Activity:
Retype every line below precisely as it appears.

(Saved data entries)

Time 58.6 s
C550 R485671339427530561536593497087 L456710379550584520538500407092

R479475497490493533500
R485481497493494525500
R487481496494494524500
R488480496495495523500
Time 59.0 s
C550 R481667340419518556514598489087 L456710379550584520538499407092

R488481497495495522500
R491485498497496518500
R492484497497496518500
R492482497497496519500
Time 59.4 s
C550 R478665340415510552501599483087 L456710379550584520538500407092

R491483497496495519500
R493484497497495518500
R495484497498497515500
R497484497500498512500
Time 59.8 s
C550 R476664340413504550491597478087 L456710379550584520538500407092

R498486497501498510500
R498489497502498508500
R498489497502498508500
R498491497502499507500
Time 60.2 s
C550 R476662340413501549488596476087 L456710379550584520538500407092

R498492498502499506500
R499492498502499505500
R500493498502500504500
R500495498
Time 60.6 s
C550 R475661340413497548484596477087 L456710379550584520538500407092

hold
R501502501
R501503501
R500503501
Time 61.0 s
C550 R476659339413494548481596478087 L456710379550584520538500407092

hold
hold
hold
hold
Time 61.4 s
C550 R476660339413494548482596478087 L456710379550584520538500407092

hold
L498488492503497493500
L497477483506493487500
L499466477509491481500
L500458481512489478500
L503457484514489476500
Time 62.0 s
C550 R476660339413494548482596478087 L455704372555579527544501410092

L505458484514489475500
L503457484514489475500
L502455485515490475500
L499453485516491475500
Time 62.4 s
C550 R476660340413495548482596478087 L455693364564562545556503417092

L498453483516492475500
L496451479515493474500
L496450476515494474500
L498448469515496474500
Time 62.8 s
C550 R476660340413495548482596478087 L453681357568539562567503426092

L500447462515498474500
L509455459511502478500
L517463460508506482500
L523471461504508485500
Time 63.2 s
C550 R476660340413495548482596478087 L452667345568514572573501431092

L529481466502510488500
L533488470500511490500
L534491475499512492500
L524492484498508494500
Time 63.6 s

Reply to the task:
Time 58.6 s
C550 R485671339427530561536593497087 L456710379550584520538500407092

R479475497490493533500
R485481497493494525500
R487481496494494524500
R488480496495495523500
Time 59.0 s
C550 R481667340419518556514598489087 L456710379550584520538499407092

R488481497495495522500
R491485498497496518500
R492484497497496518500
R492482497497496519500
Time 59.4 s
C550 R478665340415510552501599483087 L456710379550584520538500407092

R491483497496495519500
R493484497497495518500
R495484497498497515500
R497484497500498512500
Time 59.8 s
C550 R476664340413504550491597478087 L456710379550584520538500407092

R498486497501498510500
R498489497502498508500
R498489497502498508500
R498491497502499507500
Time 60.2 s
C550 R476662340413501549488596476087 L456710379550584520538500407092

R498492498502499506500
R499492498502499505500
R500493498502500504500
R500495498
Time 60.6 s
C550 R475661340413497548484596477087 L456710379550584520538500407092

hold
R501502501
R501503501
R500503501
Time 61.0 s
C550 R476659339413494548481596478087 L456710379550584520538500407092

hold
hold
hold
hold
Time 61.4 s
C550 R476660339413494548482596478087 L456710379550584520538500407092

hold
L498488492503497493500
L497477483506493487500
L499466477509491481500
L500458481512489478500
L503457484514489476500
Time 62.0 s
C550 R476660339413494548482596478087 L455704372555579527544501410092

L505458484514489475500
L503457484514489475500
L502455485515490475500
L499453485516491475500
Time 62.4 s
C550 R476660340413495548482596478087 L455693364564562545556503417092

L498453483516492475500
L496451479515493474500
L496450476515494474500
L498448469515496474500
Time 62.8 s
C550 R476660340413495548482596478087 L453681357568539562567503426092

L500447462515498474500
L509455459511502478500
L517463460508506482500
L523471461504508485500
Time 63.2 s
C550 R476660340413495548482596478087 L452667345568514572573501431092

L529481466502510488500
L533488470500511490500
L534491475499512492500
L524492484498508494500
Time 63.6 s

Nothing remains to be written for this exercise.